The National Tiger Conservation Authority in collaboration with the State Forest Departments, the Wildlife Institute of India (WII) and conservation partners conducts a national assessment for the “Status of Tigers, Co-predators, Prey and their Habitat” once in every four years. The aim of this exercise is to gauge the success of conservation efforts and to keep track of tiger populations and their ecosystems. What had until recently been a manual process of counting the individual tigers in the forests has now sought to be automated with the use of artificial intelligence techniques. 

It was in 2016, when Ankita Shukla was in her second year of PhD at the Indraprastha Institute of Information Technology, Delhi, under the supervision of Dr. Saket Anand, when she was offered to work on the tiger project with WII. The idea was to leverage computer vision for solving a real world problem. “I agreed to work on this project because I have a lot of affection for animals,” says Ankita, in her conversation with INDIAai.

It was a challenging research journey to embark upon. “At that point of time, we had no clue what kind of a data set it is going to be. But nevertheless, we started getting a lot of tiger images and these were all camera trap images,” says Ankita. But there was an inherent risk in sharing this data, which if acquired by bad actors, could be catastrophic for animal safety. “WII ensured that the images do not have location information or the path location.” 

“As we started looking at those images, we realised it's more challenging to work with tiger images as opposed to our standard computer vision datasets,” explains Ankita. One of the specific issues, when dealing with tiger images, was the camouflage problem. “It's very easy for a tiger to get blended in the background; and while we can see it, it's very difficult for a machine to differentiate. In fact, this can be a tedious task for humans too, sometimes. For example, if it's in a very dry landscape, then the rocks start looking somewhat like the tiger itself, at least for the machine if not for us.”

Another problem was making the distinction between different individuals to establish their uniqueness. “It’s very tough to tell apart one tiger from another because the difference is very subtle, and it exists only in their stripe patterns. So the question was, how can we make an AI system, which can use just a small amount of data to capture the fine-grained information. Since this requires very sensitive data, we ran our algorithms on publicly-available datasets and wrote a paper around it.” Their paper can be accessed here.

Ankita talks about another use of AI in the wild– a broader problem than even the tiger identification task – the detection of different animal species. “You can think of species classification as a pre-processing step to even the tiger identification problem because you’ll need to separate out the tiger images from rest of the species first, right?”
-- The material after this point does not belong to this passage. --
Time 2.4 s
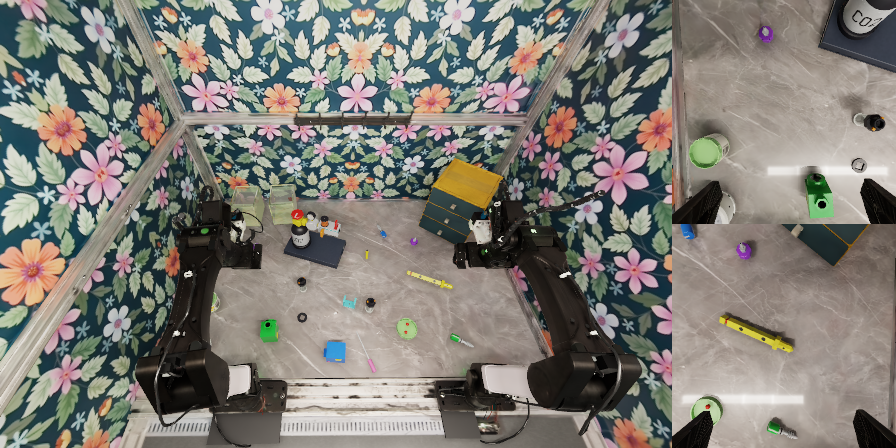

Giving an insight into the workings of the AI system, she explains, “So when you're talking about the motion triggered cameras, they're not going to differentiate between a tiger or bull or pig – they will capture everything. Sometimes, you even get human images, for example, if there's someone going on a motorbike for putting something in the park. The first task, therefore, was to segregate the tiger images from the rest because we need to work on individual identification. And the second task was to understand what the species categorisation is in a particular area.” The prelude to classification of species is, of course, the identification of all species in an area. “The task of this AI system that we devised was to identify the species present in a given a set of images",” says Ankita.

Co-developed with another researcher, Gullal Singh Cheema, this image processing software known as CaTRAT (Camera Trap Data Repository and Analysis Tool) is currently being used by WII for geotagging, coding and segregating the images to individual species folders. The geo-tagged images are scrutinized for potential software misclassification.